Monday, December 17, 2012

2012 in Film: Silent House

Silent House is certainly a horror film through and through, right down to its embarrassing psychologizing explanation at the end. At the same time, though, it presents itself in a way that begs for a reading against the usual modes of valuing a film, so I totally fell into its trap.

The film, shot in such a way as to convey the sense that it is in "real time," is at least as much a riff on Russian Ark as it is on Paranormal Activity, even if the technical achievement is really just a fabrication. And instead of the awesome technical spectacle that Russian Ark provides, we have what is more or less High Tension with less Halloween worship and more formal spectacle. Elizabeth Olsen's acting is pretty fantastic -- and I say this as someone who has no capacity to judge acting ability whatsoever, in addition to having terrible taste & not being able to recommend things to save my life -- but overall, to say the movie drags is sort of a terrible understatement.

But then, there is that one sequence. And god, is it good. When the genre busts right the fuck out of the editorial constraints and stains the walls and the camera and everything, for just a couple minutes, is a delirium of bleeding structures and visually unlocked trauma and just a giant fuck you to the rule-obsessed cretins who appoint themselves gatekeepers of genre.

Unfortunately, it then slinks back, asking their permission for inclusion, with a finale that is well done, for what it is, but betrays the possibility of that sequence in favor of The Motivating Power of Past Rapes and the safe Strong Female Character. Hooray.

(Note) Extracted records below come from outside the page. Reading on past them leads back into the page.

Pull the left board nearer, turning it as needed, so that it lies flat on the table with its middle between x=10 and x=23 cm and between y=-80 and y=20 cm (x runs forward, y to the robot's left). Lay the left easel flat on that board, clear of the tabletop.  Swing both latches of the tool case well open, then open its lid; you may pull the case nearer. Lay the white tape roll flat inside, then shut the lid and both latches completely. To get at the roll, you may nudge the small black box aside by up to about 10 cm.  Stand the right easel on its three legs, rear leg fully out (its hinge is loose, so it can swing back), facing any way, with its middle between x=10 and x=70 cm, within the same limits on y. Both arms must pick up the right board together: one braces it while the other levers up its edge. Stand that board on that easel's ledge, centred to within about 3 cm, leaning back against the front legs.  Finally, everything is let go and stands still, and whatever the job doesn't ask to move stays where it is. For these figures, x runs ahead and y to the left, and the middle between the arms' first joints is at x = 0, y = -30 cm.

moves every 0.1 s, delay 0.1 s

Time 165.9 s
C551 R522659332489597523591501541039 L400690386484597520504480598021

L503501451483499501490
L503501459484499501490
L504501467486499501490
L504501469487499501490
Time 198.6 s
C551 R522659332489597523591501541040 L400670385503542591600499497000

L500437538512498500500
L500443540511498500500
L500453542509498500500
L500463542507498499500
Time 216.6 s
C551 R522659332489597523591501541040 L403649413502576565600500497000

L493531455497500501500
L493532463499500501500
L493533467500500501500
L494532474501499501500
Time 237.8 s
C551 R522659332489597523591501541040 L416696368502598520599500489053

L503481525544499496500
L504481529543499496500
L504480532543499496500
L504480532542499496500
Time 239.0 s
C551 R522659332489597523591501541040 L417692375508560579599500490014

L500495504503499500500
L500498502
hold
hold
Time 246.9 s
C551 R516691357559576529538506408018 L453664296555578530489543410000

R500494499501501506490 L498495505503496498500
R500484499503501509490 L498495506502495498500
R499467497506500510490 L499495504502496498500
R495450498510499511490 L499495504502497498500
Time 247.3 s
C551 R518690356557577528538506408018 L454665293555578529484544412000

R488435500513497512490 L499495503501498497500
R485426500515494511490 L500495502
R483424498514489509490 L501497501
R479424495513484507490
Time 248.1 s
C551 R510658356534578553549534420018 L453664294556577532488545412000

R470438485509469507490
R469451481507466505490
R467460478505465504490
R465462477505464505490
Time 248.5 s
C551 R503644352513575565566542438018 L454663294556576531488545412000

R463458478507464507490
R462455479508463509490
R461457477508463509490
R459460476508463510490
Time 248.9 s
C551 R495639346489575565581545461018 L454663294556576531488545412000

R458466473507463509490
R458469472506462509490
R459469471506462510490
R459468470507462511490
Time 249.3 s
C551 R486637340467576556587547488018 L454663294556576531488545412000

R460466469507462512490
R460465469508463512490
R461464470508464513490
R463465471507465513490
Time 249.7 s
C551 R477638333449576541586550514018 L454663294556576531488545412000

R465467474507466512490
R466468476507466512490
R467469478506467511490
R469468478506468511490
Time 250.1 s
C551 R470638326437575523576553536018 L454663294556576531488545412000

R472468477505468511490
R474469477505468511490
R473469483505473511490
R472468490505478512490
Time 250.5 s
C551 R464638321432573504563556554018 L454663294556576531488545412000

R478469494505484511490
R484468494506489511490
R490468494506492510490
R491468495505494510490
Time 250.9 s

What I think is worth preserving about this movie is the way that for it to work requires a mode of reading that is both counterfactual and past-tense; there is not really any critical attempt, at least that I am aware of, that tries to make sense of what having seen a movie achieves, as opposed to actively seeing or going to (in the future) see, barring the way that they pile up on one another in lists of influence. Because of the way the film presents itself as being in a sort of covert dialogue with other films -- the decision to "hide" the cuts cannot possibly be seen outside of the cultural dialogue which would have you believe that movies like Transformers, with their rapid-fire editing (allegedly; I haven't actually seen any of those either) are the latest and truest manifestation of the Death of Cinema -- in conjunction with how, well, boring this film itself really is, for the large majority of its running time, encourages a sense of the film as a thing that had been watched, as opposed to a Viewing Experience. Thematically, that this film's narrative is structured around trauma and how its intrasubjective shattering plays out then makes at least a little more sense, even if it isn't especially well handled. It is basically psychoanalytic in this sense, figuring trauma as not so much an event as a locus, a post ex facto origin story which collapses both development and motivation into a singular symbolic inscription, and which will be symbolically reenacted until the individual makes an appointment to sit on the Magical Ahistorical Couch to work it out from the stranglehold of the Imaginary into the Symbolic & thus be able to sort of purge it.

Uhm, anyway. All these things combined seem to me to suggest, again, that where the film works is not so much in its experience as in how it lingers, and what about it does. So the fact that I now think, however many months later, about that fantastical sequence in terms that don't rely whatsoever on the way it works in relation to the whole, where whole is generally understood as the experiential aspect of the formal, leaves me with the sense that there is something lingeringly worthwhile about the film, even if it isn't good in the way we tend to value these things.